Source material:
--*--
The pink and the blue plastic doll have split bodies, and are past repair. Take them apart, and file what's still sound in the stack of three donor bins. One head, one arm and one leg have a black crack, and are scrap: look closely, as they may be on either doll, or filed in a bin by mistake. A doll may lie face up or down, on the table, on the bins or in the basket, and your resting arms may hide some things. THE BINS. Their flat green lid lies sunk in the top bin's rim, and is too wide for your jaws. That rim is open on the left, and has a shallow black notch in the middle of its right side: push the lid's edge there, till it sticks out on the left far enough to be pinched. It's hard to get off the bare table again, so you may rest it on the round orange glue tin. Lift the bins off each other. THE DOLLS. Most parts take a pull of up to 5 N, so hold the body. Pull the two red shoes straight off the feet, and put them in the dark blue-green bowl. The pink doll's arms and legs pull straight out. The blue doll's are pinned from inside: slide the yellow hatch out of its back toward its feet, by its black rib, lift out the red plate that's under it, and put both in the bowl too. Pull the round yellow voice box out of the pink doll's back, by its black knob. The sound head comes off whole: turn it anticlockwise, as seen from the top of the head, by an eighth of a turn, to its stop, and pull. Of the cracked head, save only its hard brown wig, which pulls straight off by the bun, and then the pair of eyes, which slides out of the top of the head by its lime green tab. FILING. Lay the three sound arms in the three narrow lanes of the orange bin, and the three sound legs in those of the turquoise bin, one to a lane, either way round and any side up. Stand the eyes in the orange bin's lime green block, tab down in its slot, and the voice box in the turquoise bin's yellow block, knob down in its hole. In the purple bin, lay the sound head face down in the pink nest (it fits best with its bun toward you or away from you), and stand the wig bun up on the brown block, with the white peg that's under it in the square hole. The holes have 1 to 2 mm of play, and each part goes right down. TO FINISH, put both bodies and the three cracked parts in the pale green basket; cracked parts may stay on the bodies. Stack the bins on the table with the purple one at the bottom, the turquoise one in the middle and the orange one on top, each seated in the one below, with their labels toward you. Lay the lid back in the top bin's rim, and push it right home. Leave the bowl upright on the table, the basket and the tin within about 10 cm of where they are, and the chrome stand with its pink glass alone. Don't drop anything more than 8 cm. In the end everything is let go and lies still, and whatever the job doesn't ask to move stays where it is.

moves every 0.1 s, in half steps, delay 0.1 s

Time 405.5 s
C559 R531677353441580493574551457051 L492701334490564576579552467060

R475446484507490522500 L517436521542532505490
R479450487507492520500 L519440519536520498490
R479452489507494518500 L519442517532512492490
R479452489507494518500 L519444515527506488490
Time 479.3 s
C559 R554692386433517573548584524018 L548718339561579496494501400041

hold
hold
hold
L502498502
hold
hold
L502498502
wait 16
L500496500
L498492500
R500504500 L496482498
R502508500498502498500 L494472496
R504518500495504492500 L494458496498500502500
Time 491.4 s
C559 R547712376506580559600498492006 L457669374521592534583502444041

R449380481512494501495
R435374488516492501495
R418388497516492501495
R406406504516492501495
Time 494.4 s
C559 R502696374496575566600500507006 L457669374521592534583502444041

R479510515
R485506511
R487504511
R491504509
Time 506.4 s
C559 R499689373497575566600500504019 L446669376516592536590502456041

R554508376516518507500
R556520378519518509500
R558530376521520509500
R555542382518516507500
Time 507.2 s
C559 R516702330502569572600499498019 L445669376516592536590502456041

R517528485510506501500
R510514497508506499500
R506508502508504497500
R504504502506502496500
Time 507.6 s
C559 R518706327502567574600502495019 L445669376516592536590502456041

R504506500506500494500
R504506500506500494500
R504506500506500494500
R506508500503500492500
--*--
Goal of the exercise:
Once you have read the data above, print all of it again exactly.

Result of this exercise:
The pink and the blue plastic doll have split bodies, and are past repair. Take them apart, and file what's still sound in the stack of three donor bins. One head, one arm and one leg have a black crack, and are scrap: look closely, as they may be on either doll, or filed in a bin by mistake. A doll may lie face up or down, on the table, on the bins or in the basket, and your resting arms may hide some things. THE BINS. Their flat green lid lies sunk in the top bin's rim, and is too wide for your jaws. That rim is open on the left, and has a shallow black notch in the middle of its right side: push the lid's edge there, till it sticks out on the left far enough to be pinched. It's hard to get off the bare table again, so you may rest it on the round orange glue tin. Lift the bins off each other. THE DOLLS. Most parts take a pull of up to 5 N, so hold the body. Pull the two red shoes straight off the feet, and put them in the dark blue-green bowl. The pink doll's arms and legs pull straight out. The blue doll's are pinned from inside: slide the yellow hatch out of its back toward its feet, by its black rib, lift out the red plate that's under it, and put both in the bowl too. Pull the round yellow voice box out of the pink doll's back, by its black knob. The sound head comes off whole: turn it anticlockwise, as seen from the top of the head, by an eighth of a turn, to its stop, and pull. Of the cracked head, save only its hard brown wig, which pulls straight off by the bun, and then the pair of eyes, which slides out of the top of the head by its lime green tab. FILING. Lay the three sound arms in the three narrow lanes of the orange bin, and the three sound legs in those of the turquoise bin, one to a lane, either way round and any side up. Stand the eyes in the orange bin's lime green block, tab down in its slot, and the voice box in the turquoise bin's yellow block, knob down in its hole. In the purple bin, lay the sound head face down in the pink nest (it fits best with its bun toward you or away from you), and stand the wig bun up on the brown block, with the white peg that's under it in the square hole. The holes have 1 to 2 mm of play, and each part goes right down. TO FINISH, put both bodies and the three cracked parts in the pale green basket; cracked parts may stay on the bodies. Stack the bins on the table with the purple one at the bottom, the turquoise one in the middle and the orange one on top, each seated in the one below, with their labels toward you. Lay the lid back in the top bin's rim, and push it right home. Leave the bowl upright on the table, the basket and the tin within about 10 cm of where they are, and the chrome stand with its pink glass alone. Don't drop anything more than 8 cm. In the end everything is let go and lies still, and whatever the job doesn't ask to move stays where it is.

moves every 0.1 s, in half steps, delay 0.1 s

Time 405.5 s
C559 R531677353441580493574551457051 L492701334490564576579552467060

R475446484507490522500 L517436521542532505490
R479450487507492520500 L519440519536520498490
R479452489507494518500 L519442517532512492490
R479452489507494518500 L519444515527506488490
Time 479.3 s
C559 R554692386433517573548584524018 L548718339561579496494501400041

hold
hold
hold
L502498502
hold
hold
L502498502
wait 16
L500496500
L498492500
R500504500 L496482498
R502508500498502498500 L494472496
R504518500495504492500 L494458496498500502500
Time 491.4 s
C559 R547712376506580559600498492006 L457669374521592534583502444041

R449380481512494501495
R435374488516492501495
R418388497516492501495
R406406504516492501495
Time 494.4 s
C559 R502696374496575566600500507006 L457669374521592534583502444041

R479510515
R485506511
R487504511
R491504509
Time 506.4 s
C559 R499689373497575566600500504019 L446669376516592536590502456041

R554508376516518507500
R556520378519518509500
R558530376521520509500
R555542382518516507500
Time 507.2 s
C559 R516702330502569572600499498019 L445669376516592536590502456041

R517528485510506501500
R510514497508506499500
R506508502508504497500
R504504502506502496500
Time 507.6 s
C559 R518706327502567574600502495019 L445669376516592536590502456041

R504506500506500494500
R504506500506500494500
R504506500506500494500
R506508500503500492500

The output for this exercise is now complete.